Little is known about hundreds of thousands of species already collected, including insects, deep ocean species, fungi and plants. Millions more await discovery.

Wilson, professor emeritus at Harvard University, has called this knowledge deficit “dangerous” and long wished for such an encyclopedia. “Today, the practicalities of making this encyclopedia real are within reach as never before,” he said.

In addition to collecting the world’s scientific data on biodiversity and organising it into a common format, EoL wants input from people around the globe. Scientists and the public, including birders, amateur naturalists, school children and others who can provide direct observations of changes, will be included in a separate section.

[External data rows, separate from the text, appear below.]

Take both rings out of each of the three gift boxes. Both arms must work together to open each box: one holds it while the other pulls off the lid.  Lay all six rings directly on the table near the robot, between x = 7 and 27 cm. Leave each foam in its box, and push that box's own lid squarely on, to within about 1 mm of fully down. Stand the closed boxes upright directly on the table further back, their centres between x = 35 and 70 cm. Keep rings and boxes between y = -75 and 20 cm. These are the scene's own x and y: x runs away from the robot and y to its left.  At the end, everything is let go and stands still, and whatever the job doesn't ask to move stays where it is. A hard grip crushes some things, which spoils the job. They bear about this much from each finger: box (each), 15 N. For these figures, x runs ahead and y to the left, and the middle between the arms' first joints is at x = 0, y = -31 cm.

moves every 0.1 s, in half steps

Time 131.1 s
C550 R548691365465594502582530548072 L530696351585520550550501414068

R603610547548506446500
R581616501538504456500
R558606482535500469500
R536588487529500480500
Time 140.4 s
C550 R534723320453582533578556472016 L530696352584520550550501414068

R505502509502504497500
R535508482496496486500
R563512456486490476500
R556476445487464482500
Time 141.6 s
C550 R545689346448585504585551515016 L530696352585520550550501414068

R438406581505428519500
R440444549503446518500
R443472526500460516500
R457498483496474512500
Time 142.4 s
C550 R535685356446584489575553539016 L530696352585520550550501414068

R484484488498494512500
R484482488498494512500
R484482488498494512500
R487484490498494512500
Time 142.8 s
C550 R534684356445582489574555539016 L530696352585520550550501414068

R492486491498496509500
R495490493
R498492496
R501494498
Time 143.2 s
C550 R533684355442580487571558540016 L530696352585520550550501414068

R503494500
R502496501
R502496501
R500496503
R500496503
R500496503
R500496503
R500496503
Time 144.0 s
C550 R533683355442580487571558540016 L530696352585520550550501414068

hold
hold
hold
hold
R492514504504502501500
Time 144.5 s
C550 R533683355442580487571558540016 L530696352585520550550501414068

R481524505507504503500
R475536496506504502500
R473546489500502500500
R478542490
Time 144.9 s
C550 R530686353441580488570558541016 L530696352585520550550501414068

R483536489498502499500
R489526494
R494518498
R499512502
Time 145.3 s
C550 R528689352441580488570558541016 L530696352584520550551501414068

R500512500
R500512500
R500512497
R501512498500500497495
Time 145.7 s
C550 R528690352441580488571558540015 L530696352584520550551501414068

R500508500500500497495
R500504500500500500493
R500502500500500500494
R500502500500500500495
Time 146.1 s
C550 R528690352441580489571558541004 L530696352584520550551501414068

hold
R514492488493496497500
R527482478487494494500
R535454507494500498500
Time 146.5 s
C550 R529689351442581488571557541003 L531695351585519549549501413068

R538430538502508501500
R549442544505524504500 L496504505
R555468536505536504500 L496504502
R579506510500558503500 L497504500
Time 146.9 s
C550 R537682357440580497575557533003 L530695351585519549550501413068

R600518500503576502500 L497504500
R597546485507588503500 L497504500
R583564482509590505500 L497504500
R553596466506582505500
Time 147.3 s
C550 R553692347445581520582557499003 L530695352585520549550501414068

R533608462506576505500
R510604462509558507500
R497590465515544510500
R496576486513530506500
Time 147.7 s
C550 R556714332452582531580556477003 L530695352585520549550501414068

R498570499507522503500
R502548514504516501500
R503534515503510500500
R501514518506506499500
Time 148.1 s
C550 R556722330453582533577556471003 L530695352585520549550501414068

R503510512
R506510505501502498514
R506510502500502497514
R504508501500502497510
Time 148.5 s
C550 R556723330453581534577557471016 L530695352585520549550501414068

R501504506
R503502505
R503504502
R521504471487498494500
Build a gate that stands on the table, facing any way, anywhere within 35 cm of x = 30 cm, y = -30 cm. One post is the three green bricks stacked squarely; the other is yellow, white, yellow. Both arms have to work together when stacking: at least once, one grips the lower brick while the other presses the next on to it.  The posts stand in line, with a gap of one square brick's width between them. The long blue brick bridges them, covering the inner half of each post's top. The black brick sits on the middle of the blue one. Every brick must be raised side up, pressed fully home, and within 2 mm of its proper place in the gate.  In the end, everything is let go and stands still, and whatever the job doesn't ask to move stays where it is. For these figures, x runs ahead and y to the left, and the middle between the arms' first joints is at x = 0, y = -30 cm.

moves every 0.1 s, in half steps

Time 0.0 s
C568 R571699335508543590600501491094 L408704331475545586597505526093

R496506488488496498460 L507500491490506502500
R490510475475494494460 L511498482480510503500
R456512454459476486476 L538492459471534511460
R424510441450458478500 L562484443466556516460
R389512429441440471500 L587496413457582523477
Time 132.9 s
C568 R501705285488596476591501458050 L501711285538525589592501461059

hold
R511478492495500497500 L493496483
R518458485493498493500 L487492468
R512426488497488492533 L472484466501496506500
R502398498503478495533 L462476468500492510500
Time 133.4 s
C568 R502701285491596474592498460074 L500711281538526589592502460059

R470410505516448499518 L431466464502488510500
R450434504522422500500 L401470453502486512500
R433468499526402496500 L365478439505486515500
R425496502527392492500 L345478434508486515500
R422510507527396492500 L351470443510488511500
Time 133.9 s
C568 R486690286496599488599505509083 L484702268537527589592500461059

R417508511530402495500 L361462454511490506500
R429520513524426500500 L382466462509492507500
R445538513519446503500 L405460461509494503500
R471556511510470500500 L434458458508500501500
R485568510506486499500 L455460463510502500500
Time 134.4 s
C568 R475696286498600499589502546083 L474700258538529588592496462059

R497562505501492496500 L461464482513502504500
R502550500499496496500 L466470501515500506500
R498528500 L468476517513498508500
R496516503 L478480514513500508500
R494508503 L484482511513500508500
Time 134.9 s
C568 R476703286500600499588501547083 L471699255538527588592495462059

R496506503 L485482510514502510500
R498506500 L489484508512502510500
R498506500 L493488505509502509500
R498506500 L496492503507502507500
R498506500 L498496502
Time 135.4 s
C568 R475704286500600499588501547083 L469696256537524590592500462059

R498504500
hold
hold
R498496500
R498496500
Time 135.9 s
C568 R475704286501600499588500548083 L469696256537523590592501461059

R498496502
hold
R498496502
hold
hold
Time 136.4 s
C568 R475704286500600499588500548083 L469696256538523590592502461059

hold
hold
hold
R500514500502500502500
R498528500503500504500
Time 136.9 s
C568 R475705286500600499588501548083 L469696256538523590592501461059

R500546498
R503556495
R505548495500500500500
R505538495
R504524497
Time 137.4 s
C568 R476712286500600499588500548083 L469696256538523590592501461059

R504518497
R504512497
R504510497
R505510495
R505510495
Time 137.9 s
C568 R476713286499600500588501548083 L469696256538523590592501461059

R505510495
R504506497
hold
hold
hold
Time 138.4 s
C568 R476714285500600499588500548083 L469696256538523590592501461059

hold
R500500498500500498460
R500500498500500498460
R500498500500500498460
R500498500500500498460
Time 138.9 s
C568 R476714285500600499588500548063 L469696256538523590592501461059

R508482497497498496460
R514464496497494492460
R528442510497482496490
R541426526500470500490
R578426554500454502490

“We also hope to provide some computing resources to help groups create their own databases that will feed into the EoL,” said Edwards.

While the encyclopedia is similar to Wikipedia, the biggest multilingual free-content encyclopedia on the Internet, the major difference is that all content will be vetted by scientists to make sure the data is authentic. It is not intended to compete with Wikipedia and will link to it, while Wikipedia will have many links to the EoL.

Although the pages will initially be available only in English, countries such as China, Mexico, Costa Rica and South Africa are looking at translating the content into local languages. Automated translators have also improved, assisted by dictionaries of biodiversity terms already published in different languages, Edwards said.

Scientific institutions around the world have agreed to open their data collections and Edwards says everything will be open-source and open-access. The first 1.5 million pages of the EoL have already been scanned from the scientific literature on biodiversity and sample pages have been posted.

“I dream that in a few years wherever a reference to a species occurs on the Internet, there will be a hyperlink to its page in the Encyclopedia of Life,” concluded Edwards. “It is an ambitious project, but the time for this has come.”